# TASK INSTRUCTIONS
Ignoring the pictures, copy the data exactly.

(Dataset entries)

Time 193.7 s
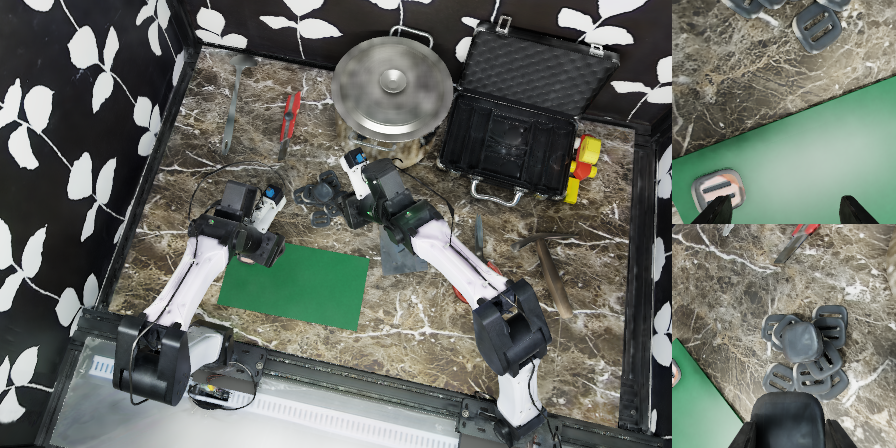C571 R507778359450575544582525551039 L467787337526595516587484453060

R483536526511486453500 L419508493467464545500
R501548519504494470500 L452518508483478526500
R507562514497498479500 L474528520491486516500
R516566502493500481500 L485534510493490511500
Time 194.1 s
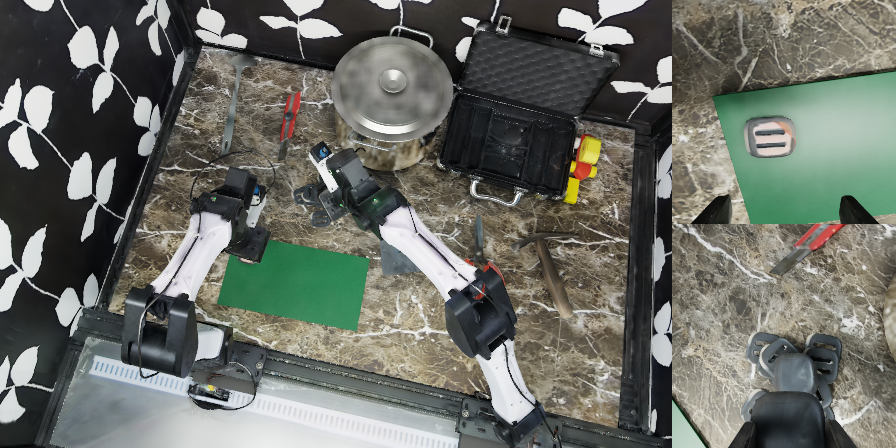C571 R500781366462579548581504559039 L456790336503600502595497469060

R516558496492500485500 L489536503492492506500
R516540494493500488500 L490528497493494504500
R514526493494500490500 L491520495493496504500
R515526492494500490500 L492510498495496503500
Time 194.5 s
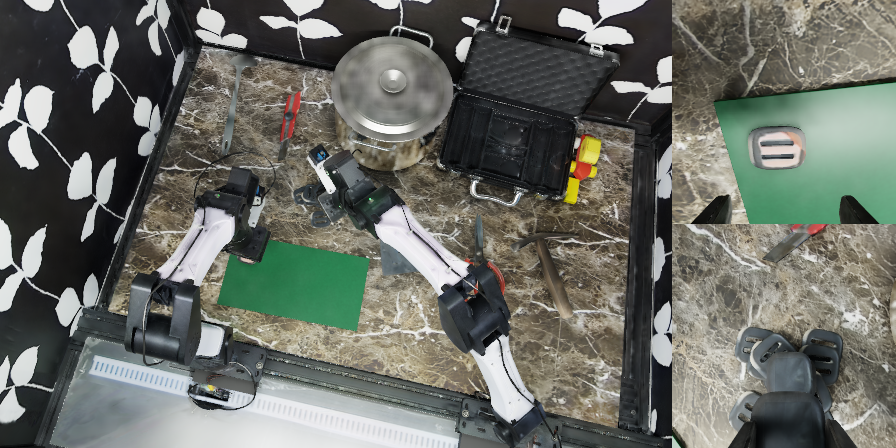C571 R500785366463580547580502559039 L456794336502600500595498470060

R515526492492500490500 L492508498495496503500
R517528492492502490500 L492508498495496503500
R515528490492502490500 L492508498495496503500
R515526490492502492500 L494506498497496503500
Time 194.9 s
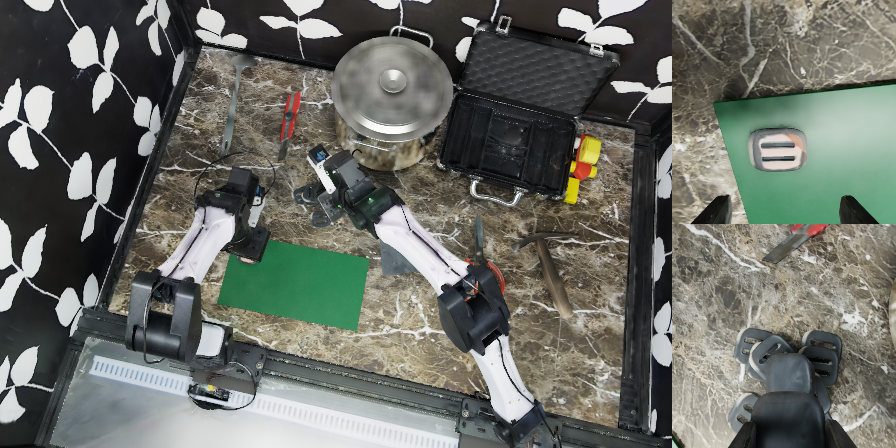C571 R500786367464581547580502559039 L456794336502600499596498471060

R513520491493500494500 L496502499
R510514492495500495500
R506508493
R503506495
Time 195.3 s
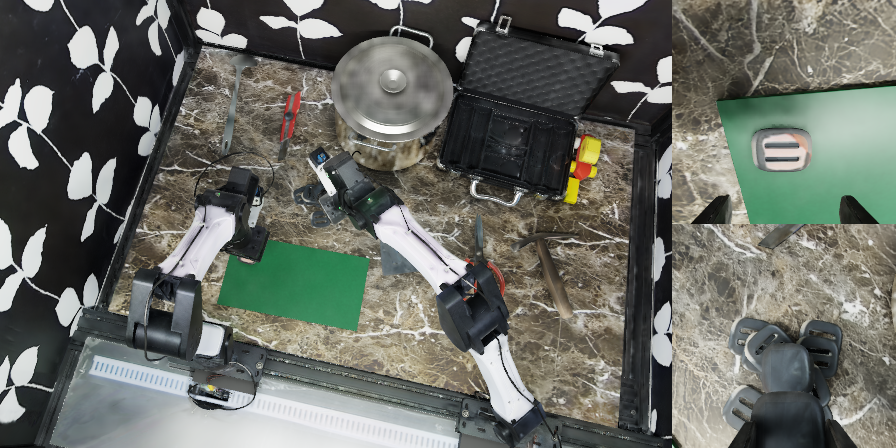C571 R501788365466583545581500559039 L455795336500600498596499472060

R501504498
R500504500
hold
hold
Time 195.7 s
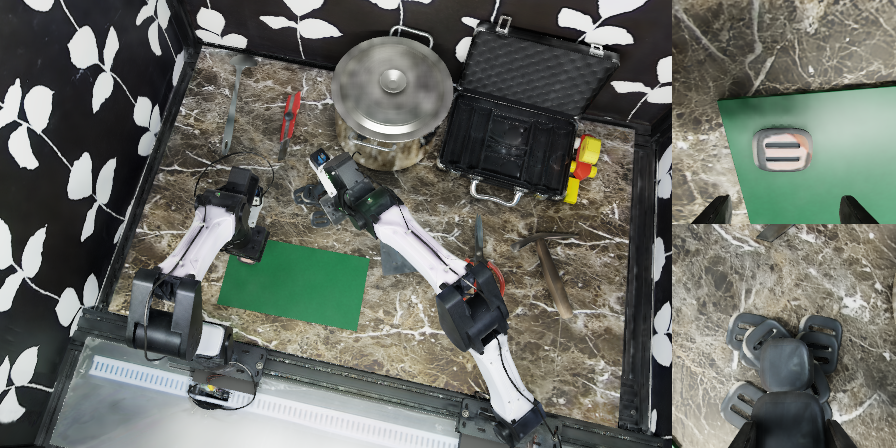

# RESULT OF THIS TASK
Time 193.7 s
C571 R507778359450575544582525551039 L467787337526595516587484453060

R483536526511486453500 L419508493467464545500
R501548519504494470500 L452518508483478526500
R507562514497498479500 L474528520491486516500
R516566502493500481500 L485534510493490511500
Time 194.1 s
C571 R500781366462579548581504559039 L456790336503600502595497469060

R516558496492500485500 L489536503492492506500
R516540494493500488500 L490528497493494504500
R514526493494500490500 L491520495493496504500
R515526492494500490500 L492510498495496503500
Time 194.5 s
C571 R500785366463580547580502559039 L456794336502600500595498470060

R515526492492500490500 L492508498495496503500
R517528492492502490500 L492508498495496503500
R515528490492502490500 L492508498495496503500
R515526490492502492500 L494506498497496503500
Time 194.9 s
C571 R500786367464581547580502559039 L456794336502600499596498471060

R513520491493500494500 L496502499
R510514492495500495500
R506508493
R503506495
Time 195.3 s
C571 R501788365466583545581500559039 L455795336500600498596499472060

R501504498
R500504500
hold
hold
Time 195.7 s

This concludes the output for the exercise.